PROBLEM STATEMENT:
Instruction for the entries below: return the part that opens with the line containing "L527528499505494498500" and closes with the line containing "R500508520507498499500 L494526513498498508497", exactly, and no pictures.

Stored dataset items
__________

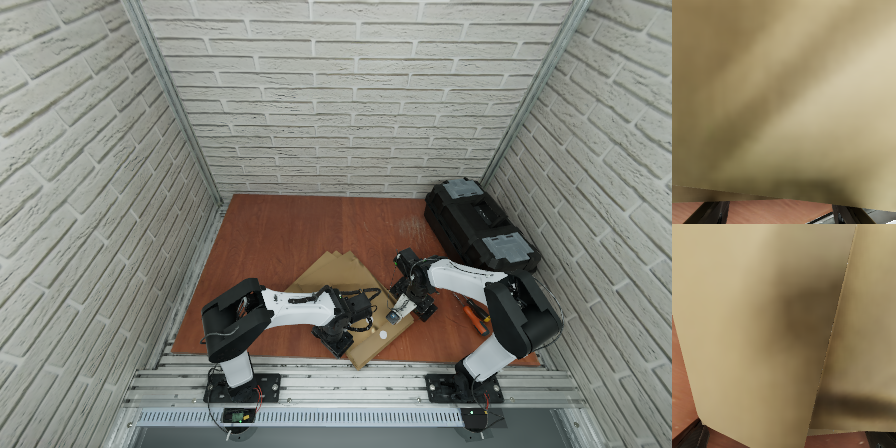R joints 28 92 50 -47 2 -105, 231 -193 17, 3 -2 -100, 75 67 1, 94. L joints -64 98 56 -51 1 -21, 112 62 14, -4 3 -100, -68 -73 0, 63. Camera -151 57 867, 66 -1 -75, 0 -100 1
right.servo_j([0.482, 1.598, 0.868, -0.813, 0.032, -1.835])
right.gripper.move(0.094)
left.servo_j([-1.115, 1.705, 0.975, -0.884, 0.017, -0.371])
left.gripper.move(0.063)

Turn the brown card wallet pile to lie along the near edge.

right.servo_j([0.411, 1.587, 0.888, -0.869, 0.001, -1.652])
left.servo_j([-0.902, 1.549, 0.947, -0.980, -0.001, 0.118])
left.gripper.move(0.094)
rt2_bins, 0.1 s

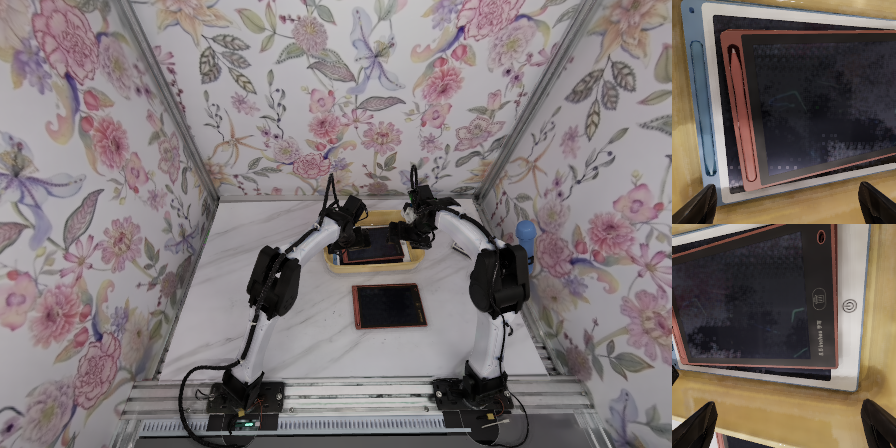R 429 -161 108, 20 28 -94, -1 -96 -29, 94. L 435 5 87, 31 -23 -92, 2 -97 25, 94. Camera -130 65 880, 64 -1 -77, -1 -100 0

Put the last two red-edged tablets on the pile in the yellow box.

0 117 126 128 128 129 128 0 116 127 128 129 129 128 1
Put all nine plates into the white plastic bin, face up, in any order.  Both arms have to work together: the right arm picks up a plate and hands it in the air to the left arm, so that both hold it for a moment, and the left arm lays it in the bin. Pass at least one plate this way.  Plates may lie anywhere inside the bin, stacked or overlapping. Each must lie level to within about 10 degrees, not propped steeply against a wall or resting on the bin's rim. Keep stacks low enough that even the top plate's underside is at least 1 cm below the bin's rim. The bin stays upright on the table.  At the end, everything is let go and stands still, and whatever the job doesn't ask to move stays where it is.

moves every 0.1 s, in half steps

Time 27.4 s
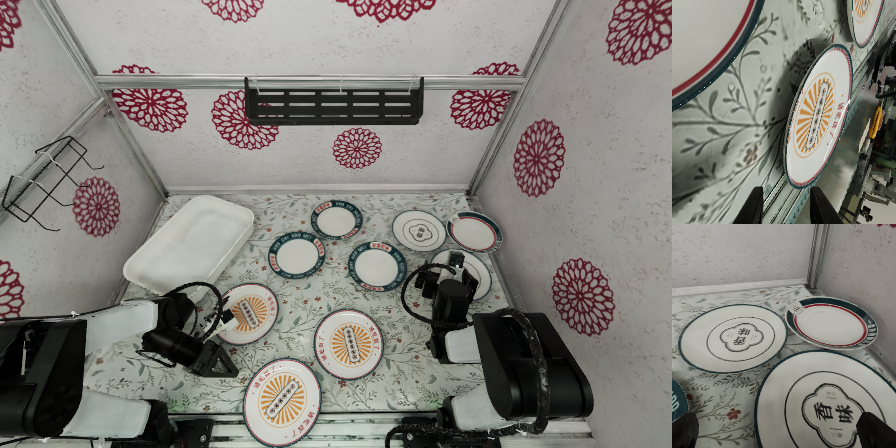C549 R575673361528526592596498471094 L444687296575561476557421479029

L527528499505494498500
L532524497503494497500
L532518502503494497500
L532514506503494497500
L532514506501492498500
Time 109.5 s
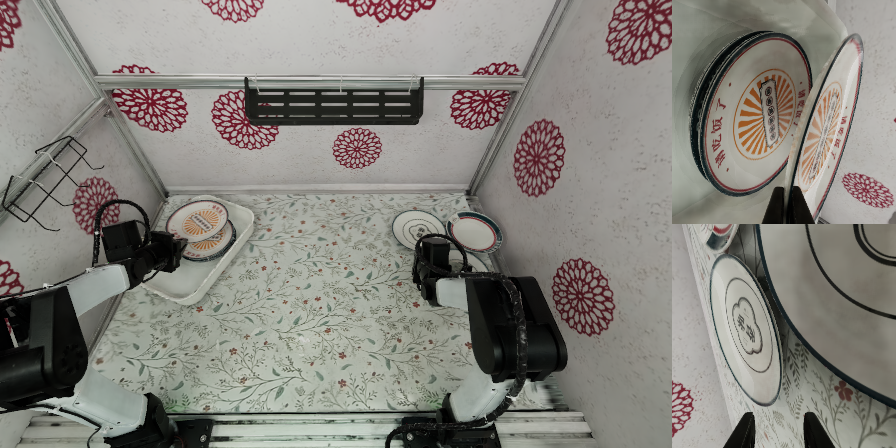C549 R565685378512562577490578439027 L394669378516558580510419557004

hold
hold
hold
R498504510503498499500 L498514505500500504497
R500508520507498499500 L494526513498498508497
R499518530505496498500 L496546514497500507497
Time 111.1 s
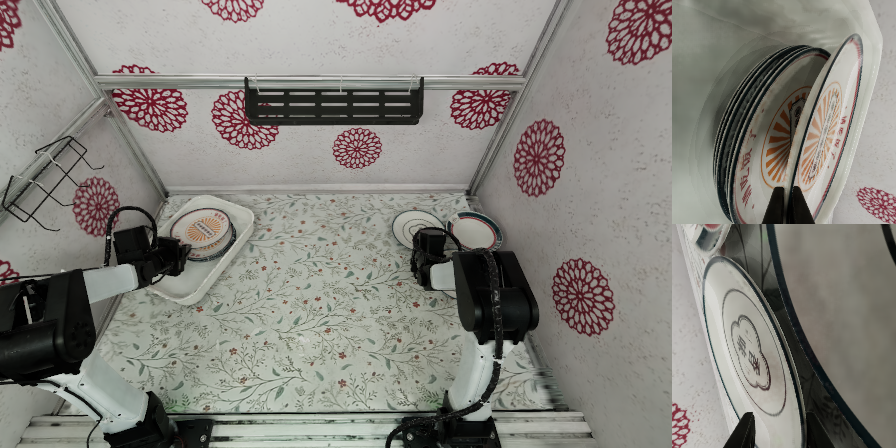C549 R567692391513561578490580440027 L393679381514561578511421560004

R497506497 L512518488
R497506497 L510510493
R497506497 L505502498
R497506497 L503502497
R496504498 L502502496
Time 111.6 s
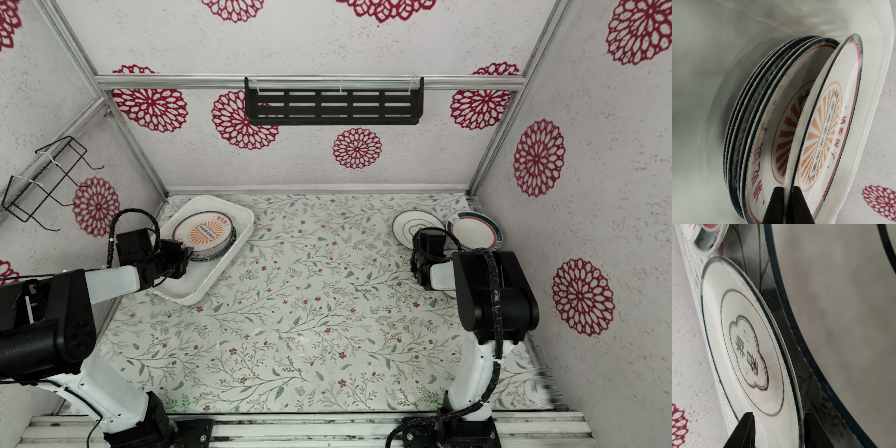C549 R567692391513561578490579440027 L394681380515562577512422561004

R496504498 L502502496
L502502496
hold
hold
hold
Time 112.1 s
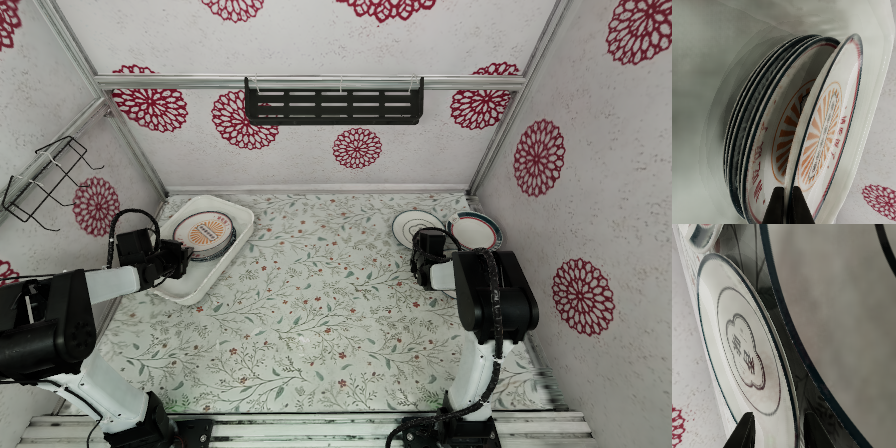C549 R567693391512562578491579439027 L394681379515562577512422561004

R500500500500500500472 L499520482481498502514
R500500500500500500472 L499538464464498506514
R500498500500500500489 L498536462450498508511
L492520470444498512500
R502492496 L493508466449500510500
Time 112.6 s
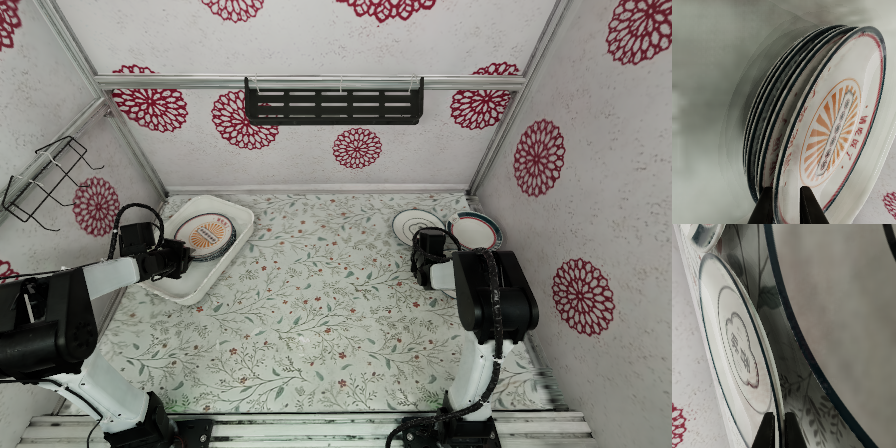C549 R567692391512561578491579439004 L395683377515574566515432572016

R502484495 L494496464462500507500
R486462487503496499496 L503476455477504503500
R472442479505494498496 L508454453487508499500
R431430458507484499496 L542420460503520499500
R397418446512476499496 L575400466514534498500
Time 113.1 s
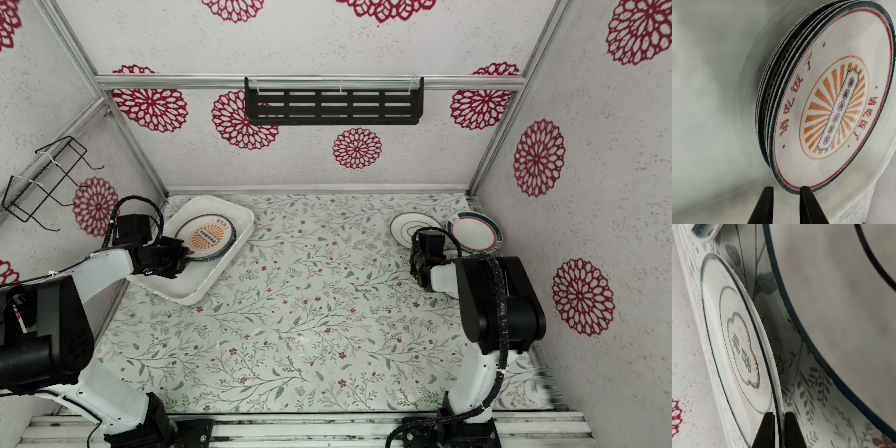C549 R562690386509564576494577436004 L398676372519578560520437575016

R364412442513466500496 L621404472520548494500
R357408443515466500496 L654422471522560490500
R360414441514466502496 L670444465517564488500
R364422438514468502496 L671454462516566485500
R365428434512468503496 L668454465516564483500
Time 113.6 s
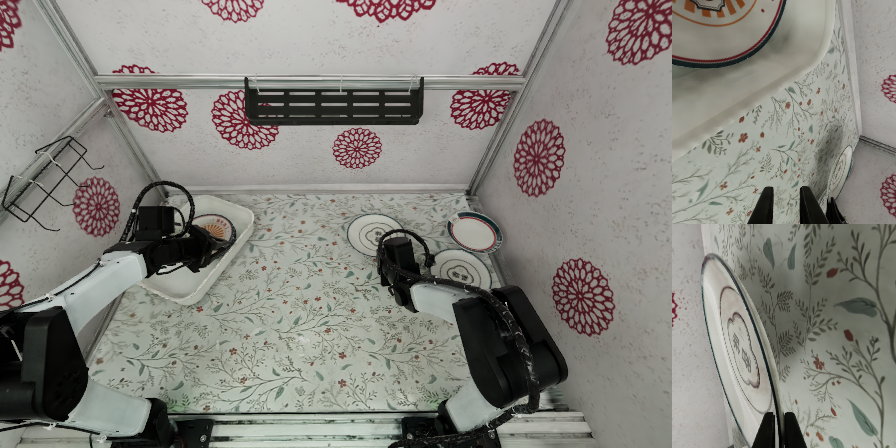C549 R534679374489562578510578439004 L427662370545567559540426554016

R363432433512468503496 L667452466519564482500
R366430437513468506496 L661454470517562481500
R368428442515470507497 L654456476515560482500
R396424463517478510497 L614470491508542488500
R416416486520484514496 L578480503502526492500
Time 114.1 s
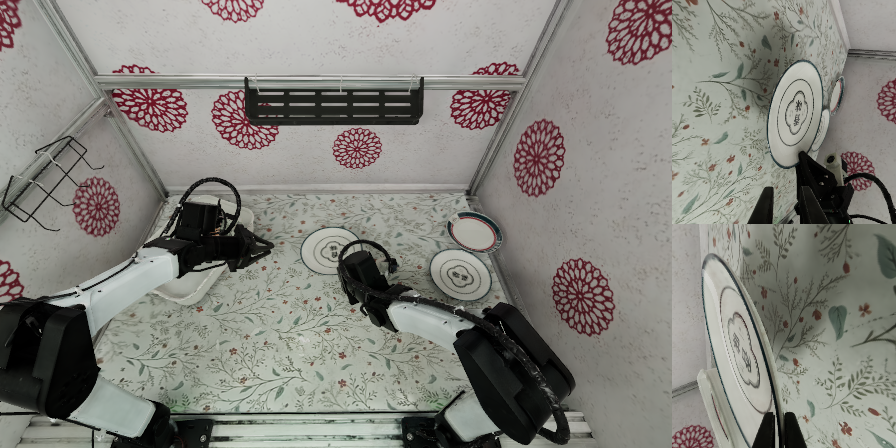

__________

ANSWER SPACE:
L527528499505494498500
L532524497503494497500
L532518502503494497500
L532514506503494497500
L532514506501492498500
Time 109.5 s
C549 R565685378512562577490578439027 L394669378516558580510419557004

hold
hold
hold
R498504510503498499500 L498514505500500504497
R500508520507498499500 L494526513498498508497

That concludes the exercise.